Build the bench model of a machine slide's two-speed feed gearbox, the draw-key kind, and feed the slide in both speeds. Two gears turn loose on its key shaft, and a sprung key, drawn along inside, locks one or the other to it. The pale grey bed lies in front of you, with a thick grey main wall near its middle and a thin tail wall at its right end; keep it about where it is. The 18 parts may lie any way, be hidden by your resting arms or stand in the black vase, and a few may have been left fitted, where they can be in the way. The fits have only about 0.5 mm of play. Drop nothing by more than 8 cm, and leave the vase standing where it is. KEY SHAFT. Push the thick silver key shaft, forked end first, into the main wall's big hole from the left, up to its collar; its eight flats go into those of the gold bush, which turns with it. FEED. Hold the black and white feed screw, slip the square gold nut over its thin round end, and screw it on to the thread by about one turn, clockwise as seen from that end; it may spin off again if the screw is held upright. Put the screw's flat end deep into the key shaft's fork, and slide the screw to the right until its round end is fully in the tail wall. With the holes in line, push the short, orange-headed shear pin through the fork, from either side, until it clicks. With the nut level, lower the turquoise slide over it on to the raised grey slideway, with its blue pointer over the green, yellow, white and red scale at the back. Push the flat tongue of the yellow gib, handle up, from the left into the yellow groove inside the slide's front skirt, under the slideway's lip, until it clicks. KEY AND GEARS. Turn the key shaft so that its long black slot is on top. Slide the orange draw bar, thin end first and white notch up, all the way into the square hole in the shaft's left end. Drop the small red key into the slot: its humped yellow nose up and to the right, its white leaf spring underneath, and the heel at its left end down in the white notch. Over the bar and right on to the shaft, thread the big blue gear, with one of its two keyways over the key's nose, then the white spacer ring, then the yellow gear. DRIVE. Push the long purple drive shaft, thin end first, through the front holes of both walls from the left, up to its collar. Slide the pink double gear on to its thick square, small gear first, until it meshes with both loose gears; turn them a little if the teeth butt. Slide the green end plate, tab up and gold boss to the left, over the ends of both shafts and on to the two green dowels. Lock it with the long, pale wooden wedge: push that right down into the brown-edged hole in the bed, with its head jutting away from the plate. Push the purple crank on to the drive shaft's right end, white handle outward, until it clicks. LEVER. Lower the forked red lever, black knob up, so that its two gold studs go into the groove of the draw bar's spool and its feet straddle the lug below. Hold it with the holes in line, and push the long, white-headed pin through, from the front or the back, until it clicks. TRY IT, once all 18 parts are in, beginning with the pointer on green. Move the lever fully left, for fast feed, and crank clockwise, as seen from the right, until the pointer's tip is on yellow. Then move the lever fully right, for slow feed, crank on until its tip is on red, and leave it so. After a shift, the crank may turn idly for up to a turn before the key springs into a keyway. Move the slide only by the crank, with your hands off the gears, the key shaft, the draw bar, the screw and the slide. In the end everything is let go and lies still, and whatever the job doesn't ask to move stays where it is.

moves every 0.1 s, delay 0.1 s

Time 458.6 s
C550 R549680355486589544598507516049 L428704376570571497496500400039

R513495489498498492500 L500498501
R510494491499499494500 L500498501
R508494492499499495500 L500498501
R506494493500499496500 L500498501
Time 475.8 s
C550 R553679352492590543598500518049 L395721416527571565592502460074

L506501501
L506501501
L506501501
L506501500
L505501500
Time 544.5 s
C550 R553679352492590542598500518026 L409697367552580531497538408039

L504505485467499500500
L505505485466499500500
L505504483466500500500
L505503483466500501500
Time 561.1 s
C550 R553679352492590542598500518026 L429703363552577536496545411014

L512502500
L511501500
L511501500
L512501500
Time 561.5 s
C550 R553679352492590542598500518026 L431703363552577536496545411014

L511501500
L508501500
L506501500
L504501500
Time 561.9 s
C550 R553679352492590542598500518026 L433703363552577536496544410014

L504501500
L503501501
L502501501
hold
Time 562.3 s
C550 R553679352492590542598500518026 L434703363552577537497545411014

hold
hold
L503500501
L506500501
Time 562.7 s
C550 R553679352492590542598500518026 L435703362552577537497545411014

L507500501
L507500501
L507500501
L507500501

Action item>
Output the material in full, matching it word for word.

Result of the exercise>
Build the bench model of a machine slide's two-speed feed gearbox, the draw-key kind, and feed the slide in both speeds. Two gears turn loose on its key shaft, and a sprung key, drawn along inside, locks one or the other to it. The pale grey bed lies in front of you, with a thick grey main wall near its middle and a thin tail wall at its right end; keep it about where it is. The 18 parts may lie any way, be hidden by your resting arms or stand in the black vase, and a few may have been left fitted, where they can be in the way. The fits have only about 0.5 mm of play. Drop nothing by more than 8 cm, and leave the vase standing where it is. KEY SHAFT. Push the thick silver key shaft, forked end first, into the main wall's big hole from the left, up to its collar; its eight flats go into those of the gold bush, which turns with it. FEED. Hold the black and white feed screw, slip the square gold nut over its thin round end, and screw it on to the thread by about one turn, clockwise as seen from that end; it may spin off again if the screw is held upright. Put the screw's flat end deep into the key shaft's fork, and slide the screw to the right until its round end is fully in the tail wall. With the holes in line, push the short, orange-headed shear pin through the fork, from either side, until it clicks. With the nut level, lower the turquoise slide over it on to the raised grey slideway, with its blue pointer over the green, yellow, white and red scale at the back. Push the flat tongue of the yellow gib, handle up, from the left into the yellow groove inside the slide's front skirt, under the slideway's lip, until it clicks. KEY AND GEARS. Turn the key shaft so that its long black slot is on top. Slide the orange draw bar, thin end first and white notch up, all the way into the square hole in the shaft's left end. Drop the small red key into the slot: its humped yellow nose up and to the right, its white leaf spring underneath, and the heel at its left end down in the white notch. Over the bar and right on to the shaft, thread the big blue gear, with one of its two keyways over the key's nose, then the white spacer ring, then the yellow gear. DRIVE. Push the long purple drive shaft, thin end first, through the front holes of both walls from the left, up to its collar. Slide the pink double gear on to its thick square, small gear first, until it meshes with both loose gears; turn them a little if the teeth butt. Slide the green end plate, tab up and gold boss to the left, over the ends of both shafts and on to the two green dowels. Lock it with the long, pale wooden wedge: push that right down into the brown-edged hole in the bed, with its head jutting away from the plate. Push the purple crank on to the drive shaft's right end, white handle outward, until it clicks. LEVER. Lower the forked red lever, black knob up, so that its two gold studs go into the groove of the draw bar's spool and its feet straddle the lug below. Hold it with the holes in line, and push the long, white-headed pin through, from the front or the back, until it clicks. TRY IT, once all 18 parts are in, beginning with the pointer on green. Move the lever fully left, for fast feed, and crank clockwise, as seen from the right, until the pointer's tip is on yellow. Then move the lever fully right, for slow feed, crank on until its tip is on red, and leave it so. After a shift, the crank may turn idly for up to a turn before the key springs into a keyway. Move the slide only by the crank, with your hands off the gears, the key shaft, the draw bar, the screw and the slide. In the end everything is let go and lies still, and whatever the job doesn't ask to move stays where it is.

moves every 0.1 s, delay 0.1 s

Time 458.6 s
C550 R549680355486589544598507516049 L428704376570571497496500400039

R513495489498498492500 L500498501
R510494491499499494500 L500498501
R508494492499499495500 L500498501
R506494493500499496500 L500498501
Time 475.8 s
C550 R553679352492590543598500518049 L395721416527571565592502460074

L506501501
L506501501
L506501501
L506501500
L505501500
Time 544.5 s
C550 R553679352492590542598500518026 L409697367552580531497538408039

L504505485467499500500
L505505485466499500500
L505504483466500500500
L505503483466500501500
Time 561.1 s
C550 R553679352492590542598500518026 L429703363552577536496545411014

L512502500
L511501500
L511501500
L512501500
Time 561.5 s
C550 R553679352492590542598500518026 L431703363552577536496545411014

L511501500
L508501500
L506501500
L504501500
Time 561.9 s
C550 R553679352492590542598500518026 L433703363552577536496544410014

L504501500
L503501501
L502501501
hold
Time 562.3 s
C550 R553679352492590542598500518026 L434703363552577537497545411014

hold
hold
L503500501
L506500501
Time 562.7 s
C550 R553679352492590542598500518026 L435703362552577537497545411014

L507500501
L507500501
L507500501
L507500501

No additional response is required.